What did you learn and what are you hoping readers will learn from your book? 

Above all, I learned that American political culture has been messy, contested, and changeable from the start. Americans are often tempted to think of the Founding Era as laying out the blueprint for American politics and that what ails American democracy today can be cured by returning to first principles. But studying early American politics, and liberty poles in particular, shows that there was no stable, consensual, universal understanding of how the American experiment in republicanism should be carried out in practice. Americans fought then, as they do now, over what it means to live under a government of the people.

What surprised you the most in the process of writing your book? 

I began this project in 2014, and with each passing year, it became more and more relevant to contemporary American politics. I was, and continue to be, surprised by how often Americans are rehashing the same debates over protest, monuments, partisan polarization, elections, and the First Amendment that I found in my research.

What’s your favorite anecdote from your book?

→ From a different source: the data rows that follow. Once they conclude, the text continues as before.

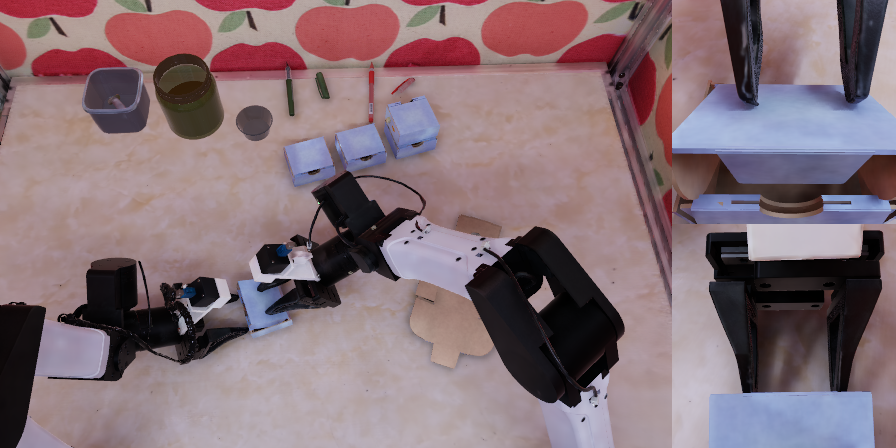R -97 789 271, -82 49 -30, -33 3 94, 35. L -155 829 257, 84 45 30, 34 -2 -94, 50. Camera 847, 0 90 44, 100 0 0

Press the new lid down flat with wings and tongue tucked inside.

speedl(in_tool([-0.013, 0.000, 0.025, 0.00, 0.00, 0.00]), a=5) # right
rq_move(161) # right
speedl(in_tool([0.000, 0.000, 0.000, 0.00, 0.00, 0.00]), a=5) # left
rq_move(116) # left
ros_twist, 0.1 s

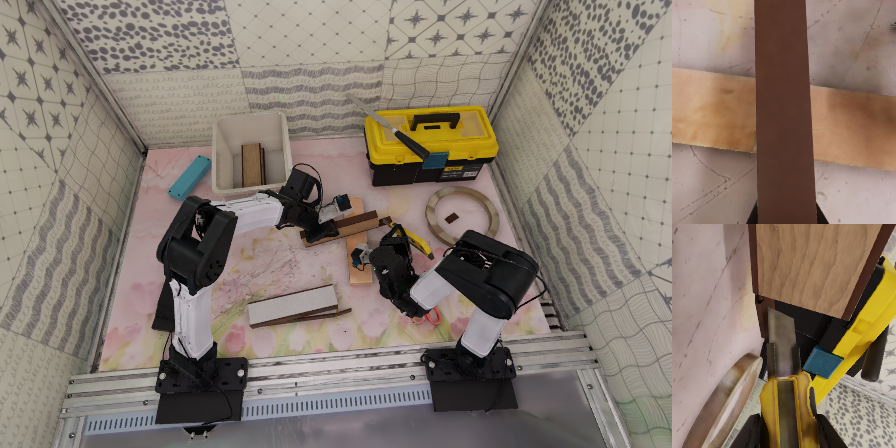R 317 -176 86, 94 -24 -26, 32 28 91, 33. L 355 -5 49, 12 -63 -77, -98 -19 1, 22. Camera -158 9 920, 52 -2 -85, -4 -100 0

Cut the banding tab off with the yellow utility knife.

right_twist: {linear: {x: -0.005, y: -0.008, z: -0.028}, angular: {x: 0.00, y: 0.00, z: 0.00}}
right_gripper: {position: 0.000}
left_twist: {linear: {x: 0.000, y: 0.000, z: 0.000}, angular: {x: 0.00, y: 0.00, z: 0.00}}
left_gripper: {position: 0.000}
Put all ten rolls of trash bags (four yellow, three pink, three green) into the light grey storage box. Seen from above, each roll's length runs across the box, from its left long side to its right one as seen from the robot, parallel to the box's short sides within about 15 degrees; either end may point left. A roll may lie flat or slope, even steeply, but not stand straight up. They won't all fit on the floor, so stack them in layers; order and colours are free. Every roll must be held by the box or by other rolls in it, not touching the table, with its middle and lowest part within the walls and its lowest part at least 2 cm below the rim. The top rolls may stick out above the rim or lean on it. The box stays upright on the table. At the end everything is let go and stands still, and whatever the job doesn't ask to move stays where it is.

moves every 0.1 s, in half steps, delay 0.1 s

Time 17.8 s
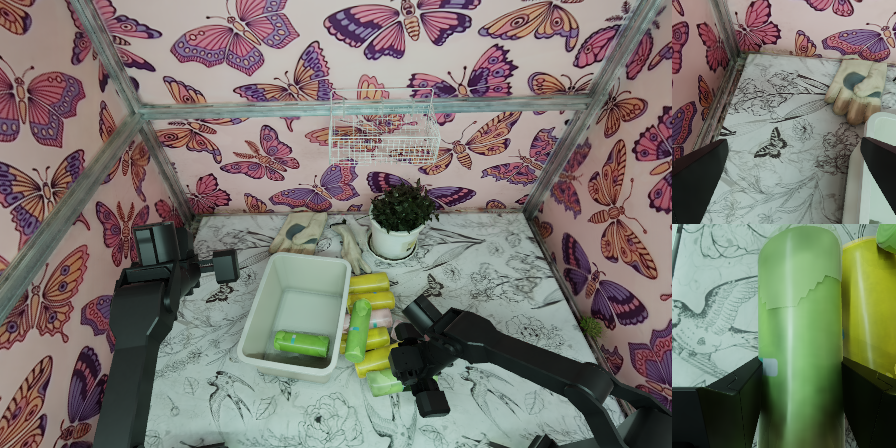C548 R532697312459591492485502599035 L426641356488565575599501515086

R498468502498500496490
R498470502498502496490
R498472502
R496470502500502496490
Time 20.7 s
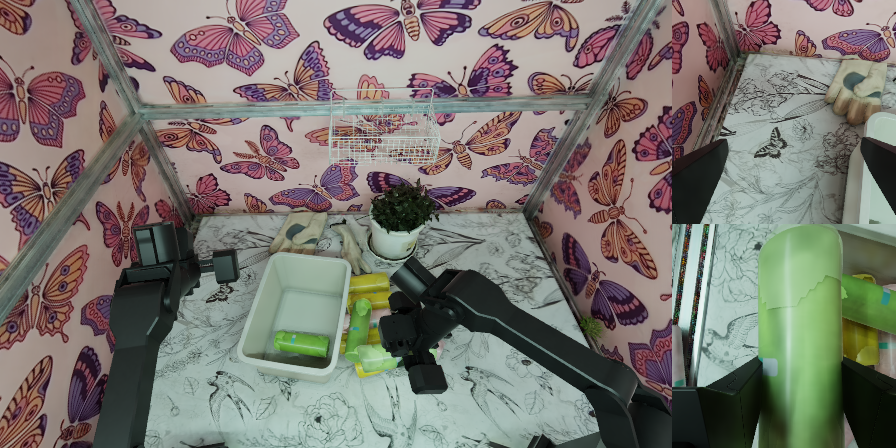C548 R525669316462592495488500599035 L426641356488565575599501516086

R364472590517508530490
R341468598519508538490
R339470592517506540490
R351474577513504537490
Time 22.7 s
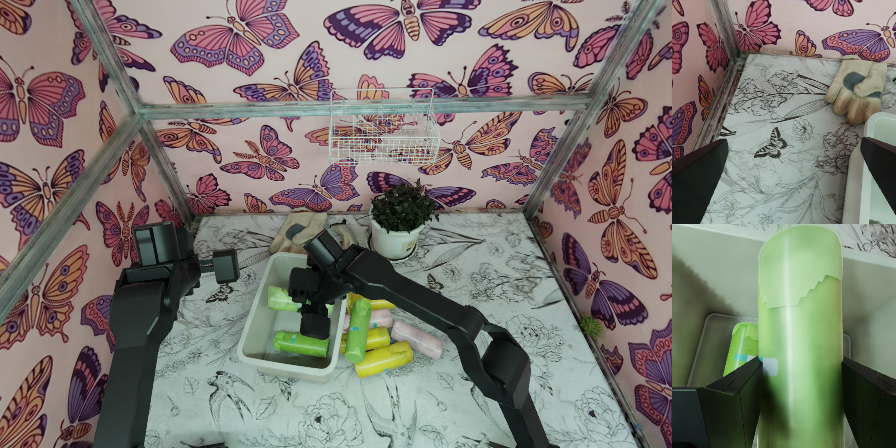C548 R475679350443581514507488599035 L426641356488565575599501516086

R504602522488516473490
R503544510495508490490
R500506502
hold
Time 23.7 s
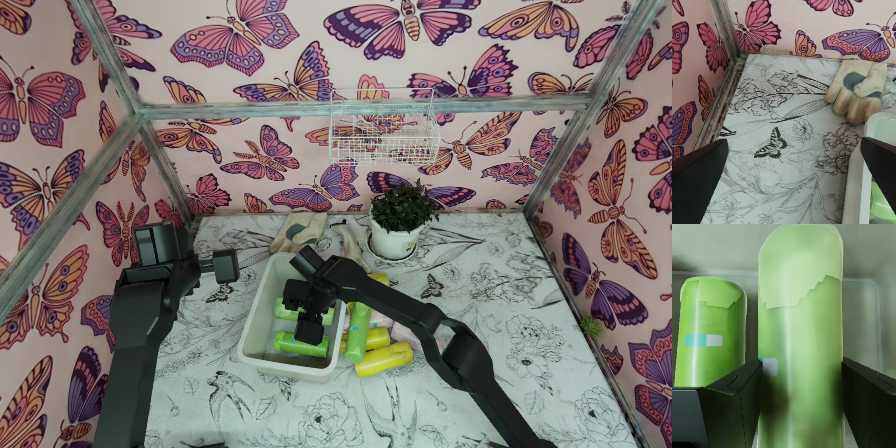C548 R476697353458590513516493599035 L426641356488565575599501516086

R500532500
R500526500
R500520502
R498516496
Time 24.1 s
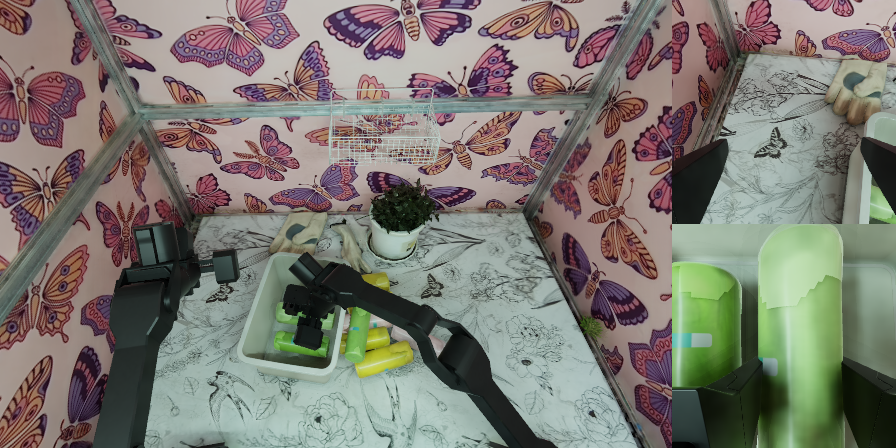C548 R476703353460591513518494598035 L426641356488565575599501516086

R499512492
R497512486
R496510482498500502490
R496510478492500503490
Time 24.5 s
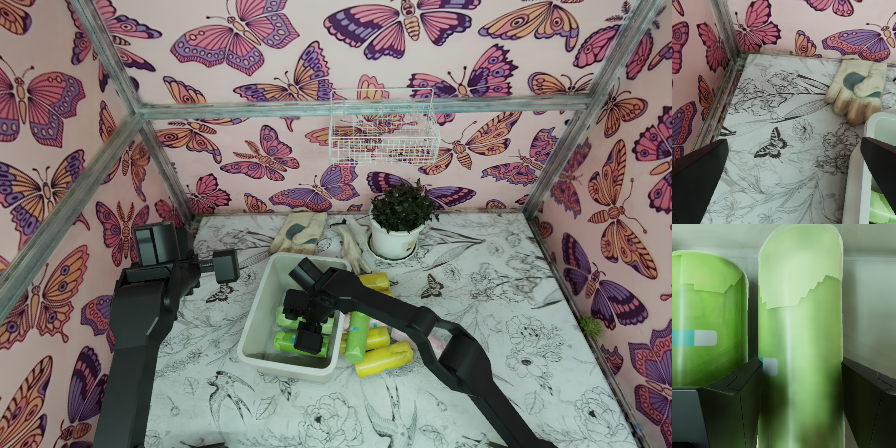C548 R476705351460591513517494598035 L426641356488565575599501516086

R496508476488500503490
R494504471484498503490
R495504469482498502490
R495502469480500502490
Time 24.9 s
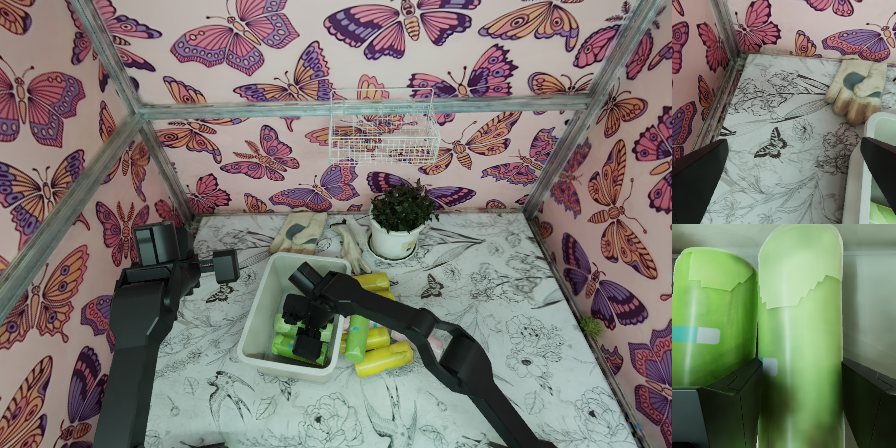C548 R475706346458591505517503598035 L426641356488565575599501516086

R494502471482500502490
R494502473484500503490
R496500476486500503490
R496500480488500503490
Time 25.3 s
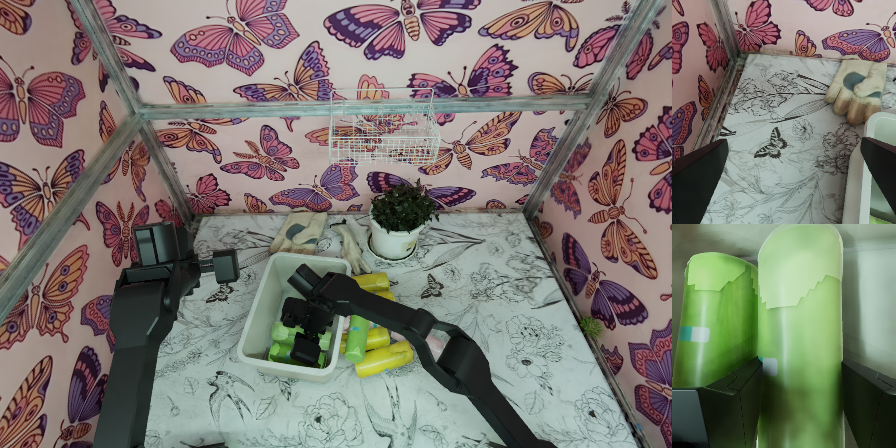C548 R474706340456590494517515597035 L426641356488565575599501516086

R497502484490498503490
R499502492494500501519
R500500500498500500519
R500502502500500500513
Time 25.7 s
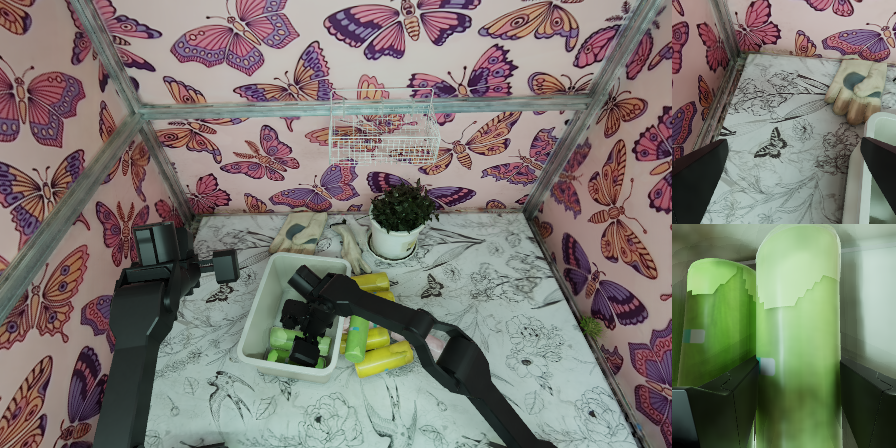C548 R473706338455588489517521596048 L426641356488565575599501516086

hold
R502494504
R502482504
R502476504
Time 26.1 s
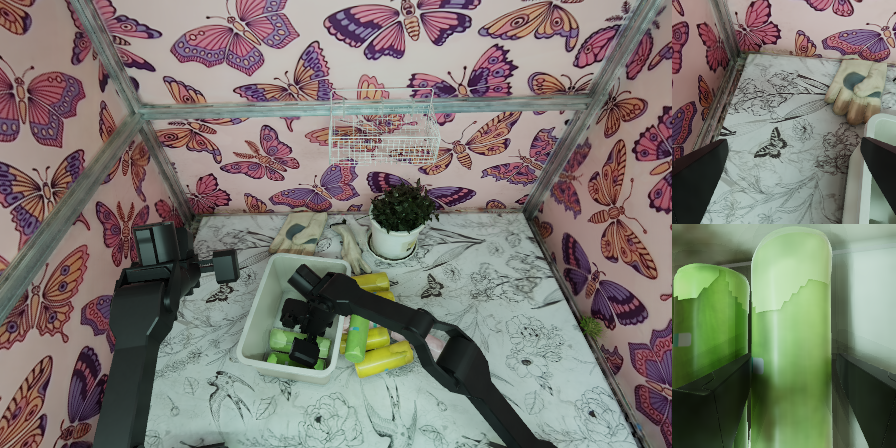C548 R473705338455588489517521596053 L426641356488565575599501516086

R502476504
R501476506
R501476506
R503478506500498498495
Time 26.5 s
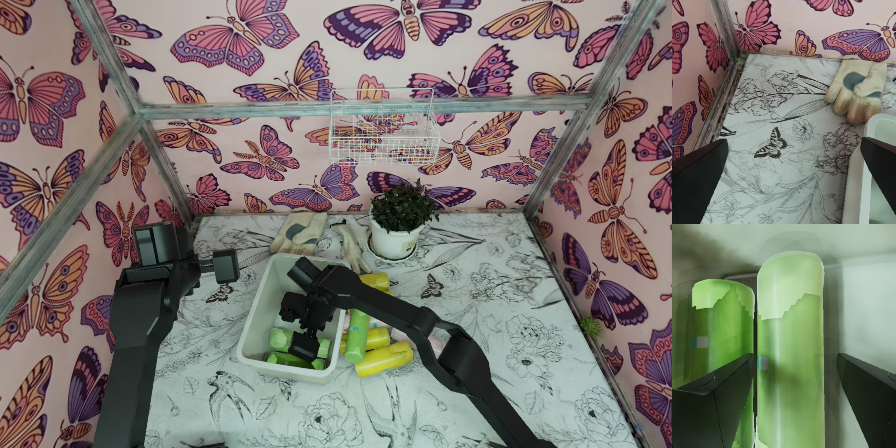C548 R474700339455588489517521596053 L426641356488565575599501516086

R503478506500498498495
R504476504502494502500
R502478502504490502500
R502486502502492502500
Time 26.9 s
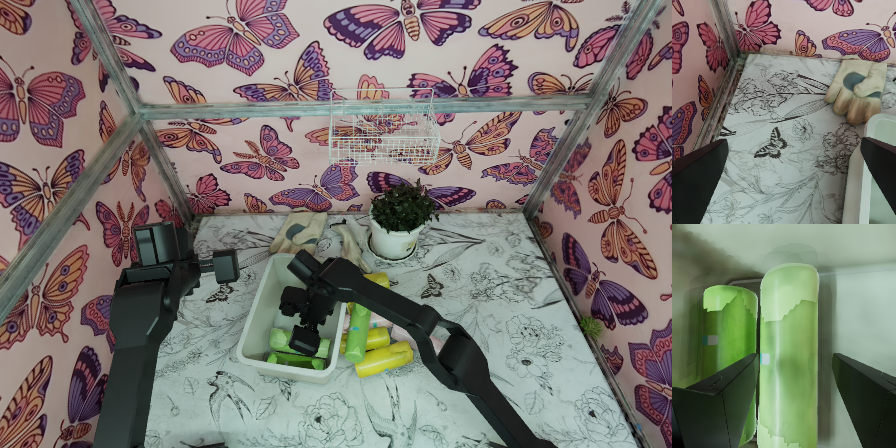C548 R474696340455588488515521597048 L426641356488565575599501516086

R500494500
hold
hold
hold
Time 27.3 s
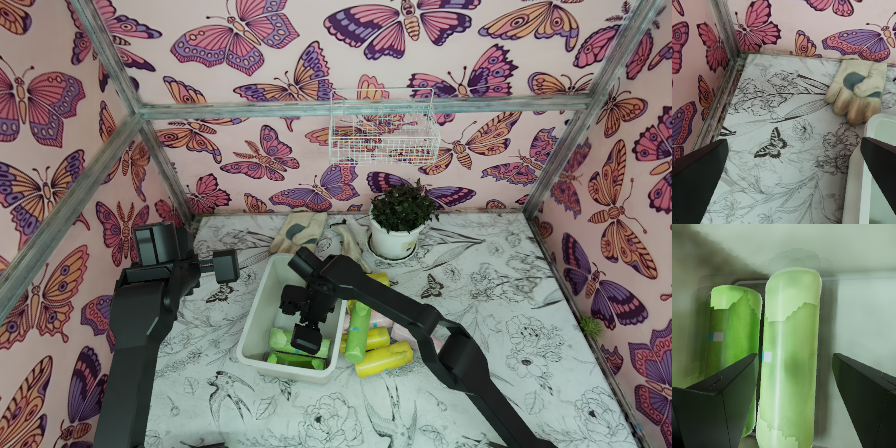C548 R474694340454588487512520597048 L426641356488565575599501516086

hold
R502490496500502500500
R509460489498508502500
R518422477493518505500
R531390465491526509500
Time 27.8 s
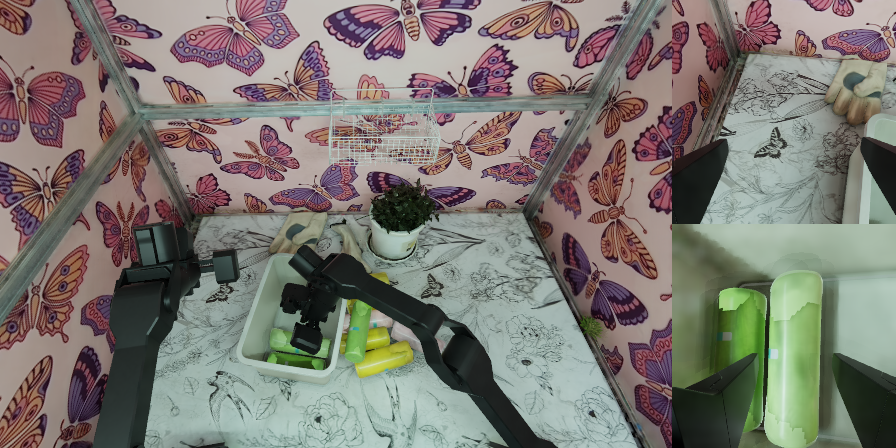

Asking an author this question is like asking a parent to pick their favourite child. A mock funeral procession for liberty, a whipping of a newspaper editor who won’t give up his sources, an itinerant preacher who riles up a crowd and then flees town - how could I ever choose?!

What’s next? 

My next book project will look at anxieties over fraud and authenticity in early American politics. I’m interested in how early Americans’ obsession with political trickery was embedded in a myth of consensus – the belief that the citizenry largely agreed on all major issues and any divisions in American society were the result of politicians who peddled misinformation, misunderstanding, and false promises.